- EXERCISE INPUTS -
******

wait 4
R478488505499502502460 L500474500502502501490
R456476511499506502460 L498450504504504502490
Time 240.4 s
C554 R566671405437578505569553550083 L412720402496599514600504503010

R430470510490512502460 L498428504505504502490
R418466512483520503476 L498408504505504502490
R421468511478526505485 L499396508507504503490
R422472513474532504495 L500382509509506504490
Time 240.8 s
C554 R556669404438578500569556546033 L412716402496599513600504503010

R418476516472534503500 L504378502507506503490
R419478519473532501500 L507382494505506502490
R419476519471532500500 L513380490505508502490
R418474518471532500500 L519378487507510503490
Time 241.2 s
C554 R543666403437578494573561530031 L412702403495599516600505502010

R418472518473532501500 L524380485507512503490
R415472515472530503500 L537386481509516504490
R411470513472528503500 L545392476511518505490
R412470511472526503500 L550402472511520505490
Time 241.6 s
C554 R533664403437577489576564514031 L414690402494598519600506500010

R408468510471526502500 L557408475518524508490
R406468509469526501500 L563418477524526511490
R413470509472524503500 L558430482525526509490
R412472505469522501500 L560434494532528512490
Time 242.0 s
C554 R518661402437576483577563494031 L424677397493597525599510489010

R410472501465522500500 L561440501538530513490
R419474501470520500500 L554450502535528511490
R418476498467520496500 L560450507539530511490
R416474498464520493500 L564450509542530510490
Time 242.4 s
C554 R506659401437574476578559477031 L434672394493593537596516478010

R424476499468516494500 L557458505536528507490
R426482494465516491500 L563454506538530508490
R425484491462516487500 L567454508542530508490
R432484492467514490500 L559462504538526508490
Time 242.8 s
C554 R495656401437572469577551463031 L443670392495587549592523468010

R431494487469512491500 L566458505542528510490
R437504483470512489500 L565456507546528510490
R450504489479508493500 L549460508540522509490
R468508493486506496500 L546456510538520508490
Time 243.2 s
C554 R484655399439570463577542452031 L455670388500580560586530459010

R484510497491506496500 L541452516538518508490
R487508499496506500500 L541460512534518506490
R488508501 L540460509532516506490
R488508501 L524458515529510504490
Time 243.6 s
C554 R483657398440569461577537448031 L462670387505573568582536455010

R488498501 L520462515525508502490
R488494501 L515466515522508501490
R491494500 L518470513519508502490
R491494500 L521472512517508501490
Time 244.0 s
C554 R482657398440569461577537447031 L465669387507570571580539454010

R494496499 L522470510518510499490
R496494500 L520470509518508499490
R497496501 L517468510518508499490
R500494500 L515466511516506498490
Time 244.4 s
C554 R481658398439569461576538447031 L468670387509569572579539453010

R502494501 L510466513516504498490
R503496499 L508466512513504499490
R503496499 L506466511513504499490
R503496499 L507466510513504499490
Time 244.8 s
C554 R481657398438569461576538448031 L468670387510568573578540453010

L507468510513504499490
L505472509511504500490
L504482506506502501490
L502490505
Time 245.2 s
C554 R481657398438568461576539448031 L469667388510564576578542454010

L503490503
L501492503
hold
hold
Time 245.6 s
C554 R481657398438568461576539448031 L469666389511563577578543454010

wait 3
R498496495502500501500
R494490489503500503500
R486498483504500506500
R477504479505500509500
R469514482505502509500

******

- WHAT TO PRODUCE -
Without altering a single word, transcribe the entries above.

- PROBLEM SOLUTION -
wait 4
R478488505499502502460 L500474500502502501490
R456476511499506502460 L498450504504504502490
Time 240.4 s
C554 R566671405437578505569553550083 L412720402496599514600504503010

R430470510490512502460 L498428504505504502490
R418466512483520503476 L498408504505504502490
R421468511478526505485 L499396508507504503490
R422472513474532504495 L500382509509506504490
Time 240.8 s
C554 R556669404438578500569556546033 L412716402496599513600504503010

R418476516472534503500 L504378502507506503490
R419478519473532501500 L507382494505506502490
R419476519471532500500 L513380490505508502490
R418474518471532500500 L519378487507510503490
Time 241.2 s
C554 R543666403437578494573561530031 L412702403495599516600505502010

R418472518473532501500 L524380485507512503490
R415472515472530503500 L537386481509516504490
R411470513472528503500 L545392476511518505490
R412470511472526503500 L550402472511520505490
Time 241.6 s
C554 R533664403437577489576564514031 L414690402494598519600506500010

R408468510471526502500 L557408475518524508490
R406468509469526501500 L563418477524526511490
R413470509472524503500 L558430482525526509490
R412472505469522501500 L560434494532528512490
Time 242.0 s
C554 R518661402437576483577563494031 L424677397493597525599510489010

R410472501465522500500 L561440501538530513490
R419474501470520500500 L554450502535528511490
R418476498467520496500 L560450507539530511490
R416474498464520493500 L564450509542530510490
Time 242.4 s
C554 R506659401437574476578559477031 L434672394493593537596516478010

R424476499468516494500 L557458505536528507490
R426482494465516491500 L563454506538530508490
R425484491462516487500 L567454508542530508490
R432484492467514490500 L559462504538526508490
Time 242.8 s
C554 R495656401437572469577551463031 L443670392495587549592523468010

R431494487469512491500 L566458505542528510490
R437504483470512489500 L565456507546528510490
R450504489479508493500 L549460508540522509490
R468508493486506496500 L546456510538520508490
Time 243.2 s
C554 R484655399439570463577542452031 L455670388500580560586530459010

R484510497491506496500 L541452516538518508490
R487508499496506500500 L541460512534518506490
R488508501 L540460509532516506490
R488508501 L524458515529510504490
Time 243.6 s
C554 R483657398440569461577537448031 L462670387505573568582536455010

R488498501 L520462515525508502490
R488494501 L515466515522508501490
R491494500 L518470513519508502490
R491494500 L521472512517508501490
Time 244.0 s
C554 R482657398440569461577537447031 L465669387507570571580539454010

R494496499 L522470510518510499490
R496494500 L520470509518508499490
R497496501 L517468510518508499490
R500494500 L515466511516506498490
Time 244.4 s
C554 R481658398439569461576538447031 L468670387509569572579539453010

R502494501 L510466513516504498490
R503496499 L508466512513504499490
R503496499 L506466511513504499490
R503496499 L507466510513504499490
Time 244.8 s
C554 R481657398438569461576538448031 L468670387510568573578540453010

L507468510513504499490
L505472509511504500490
L504482506506502501490
L502490505
Time 245.2 s
C554 R481657398438568461576539448031 L469667388510564576578542454010

L503490503
L501492503
hold
hold
Time 245.6 s
C554 R481657398438568461576539448031 L469666389511563577578543454010

wait 3
R498496495502500501500
R494490489503500503500
R486498483504500506500
R477504479505500509500
R469514482505502509500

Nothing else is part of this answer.